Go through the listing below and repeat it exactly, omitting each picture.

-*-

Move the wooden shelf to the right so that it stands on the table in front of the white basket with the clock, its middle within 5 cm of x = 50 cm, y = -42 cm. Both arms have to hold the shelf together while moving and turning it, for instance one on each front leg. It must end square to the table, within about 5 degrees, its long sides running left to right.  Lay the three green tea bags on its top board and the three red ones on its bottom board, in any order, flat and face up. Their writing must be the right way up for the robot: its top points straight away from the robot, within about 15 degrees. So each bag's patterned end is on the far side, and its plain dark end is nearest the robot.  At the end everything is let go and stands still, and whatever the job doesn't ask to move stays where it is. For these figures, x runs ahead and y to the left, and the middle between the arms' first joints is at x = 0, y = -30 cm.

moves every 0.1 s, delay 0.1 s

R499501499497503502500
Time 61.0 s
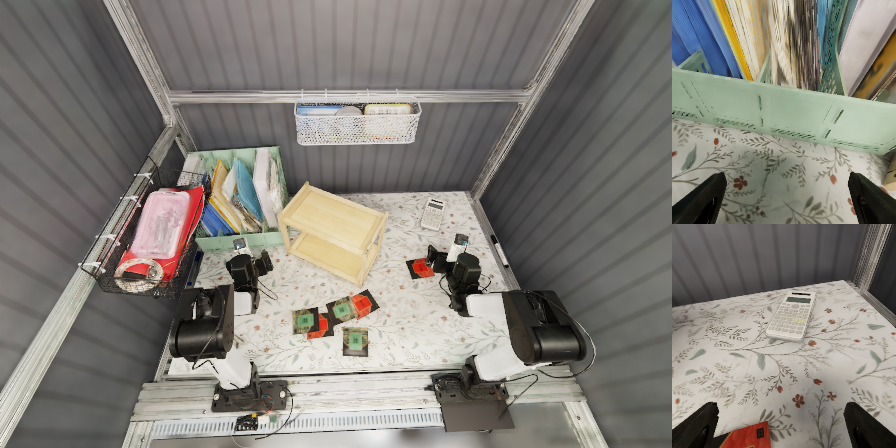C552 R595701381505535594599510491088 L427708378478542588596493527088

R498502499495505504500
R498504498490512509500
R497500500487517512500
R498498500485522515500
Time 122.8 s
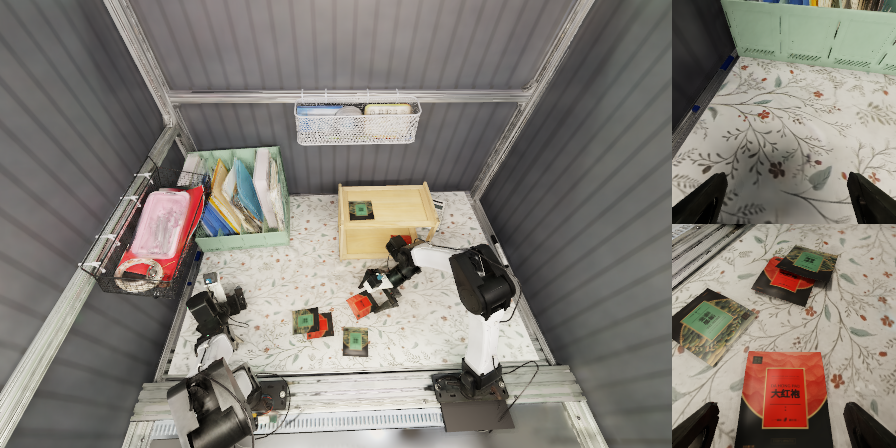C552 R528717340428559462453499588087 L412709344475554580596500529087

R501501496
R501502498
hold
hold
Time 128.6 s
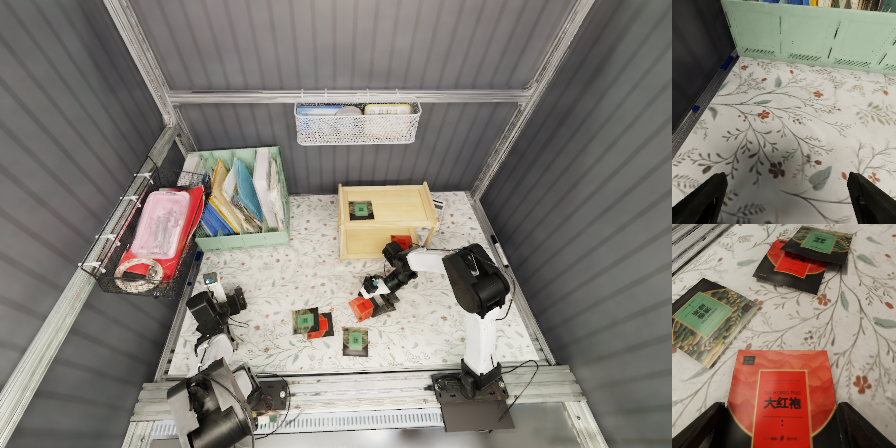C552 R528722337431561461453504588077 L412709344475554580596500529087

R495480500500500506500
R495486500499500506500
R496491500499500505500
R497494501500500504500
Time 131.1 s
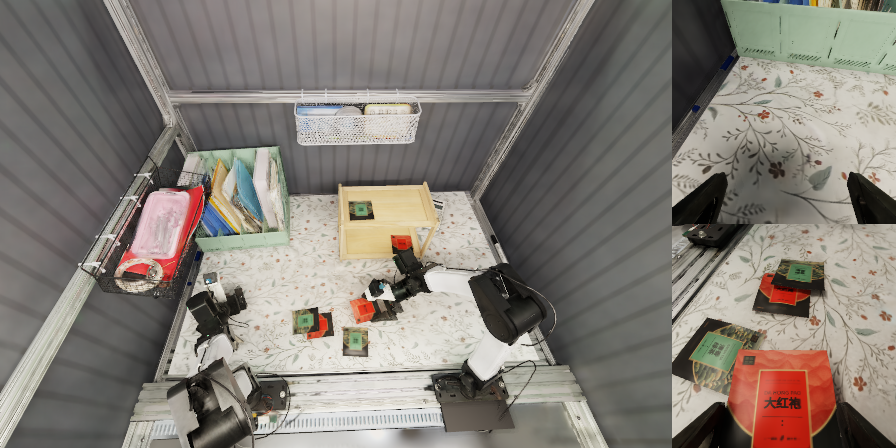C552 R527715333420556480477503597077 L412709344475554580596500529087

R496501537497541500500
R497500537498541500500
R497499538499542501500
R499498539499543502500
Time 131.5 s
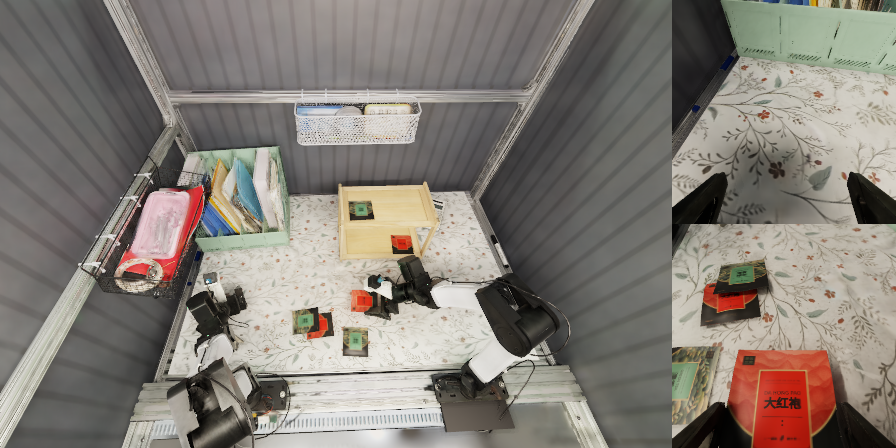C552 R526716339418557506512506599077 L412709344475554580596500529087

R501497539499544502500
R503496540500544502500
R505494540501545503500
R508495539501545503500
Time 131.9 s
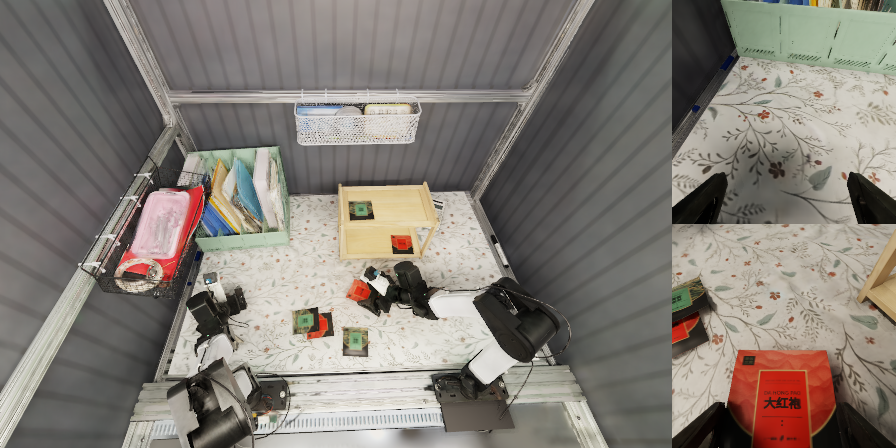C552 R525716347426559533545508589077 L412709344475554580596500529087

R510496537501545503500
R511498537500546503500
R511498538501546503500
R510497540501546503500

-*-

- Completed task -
Move the wooden shelf to the right so that it stands on the table in front of the white basket with the clock, its middle within 5 cm of x = 50 cm, y = -42 cm. Both arms have to hold the shelf together while moving and turning it, for instance one on each front leg. It must end square to the table, within about 5 degrees, its long sides running left to right.  Lay the three green tea bags on its top board and the three red ones on its bottom board, in any order, flat and face up. Their writing must be the right way up for the robot: its top points straight away from the robot, within about 15 degrees. So each bag's patterned end is on the far side, and its plain dark end is nearest the robot.  At the end everything is let go and stands still, and whatever the job doesn't ask to move stays where it is. For these figures, x runs ahead and y to the left, and the middle between the arms' first joints is at x = 0, y = -30 cm.

moves every 0.1 s, delay 0.1 s

R499501499497503502500
Time 61.0 s
C552 R595701381505535594599510491088 L427708378478542588596493527088

R498502499495505504500
R498504498490512509500
R497500500487517512500
R498498500485522515500
Time 122.8 s
C552 R528717340428559462453499588087 L412709344475554580596500529087

R501501496
R501502498
hold
hold
Time 128.6 s
C552 R528722337431561461453504588077 L412709344475554580596500529087

R495480500500500506500
R495486500499500506500
R496491500499500505500
R497494501500500504500
Time 131.1 s
C552 R527715333420556480477503597077 L412709344475554580596500529087

R496501537497541500500
R497500537498541500500
R497499538499542501500
R499498539499543502500
Time 131.5 s
C552 R526716339418557506512506599077 L412709344475554580596500529087

R501497539499544502500
R503496540500544502500
R505494540501545503500
R508495539501545503500
Time 131.9 s
C552 R525716347426559533545508589077 L412709344475554580596500529087

R510496537501545503500
R511498537500546503500
R511498538501546503500
R510497540501546503500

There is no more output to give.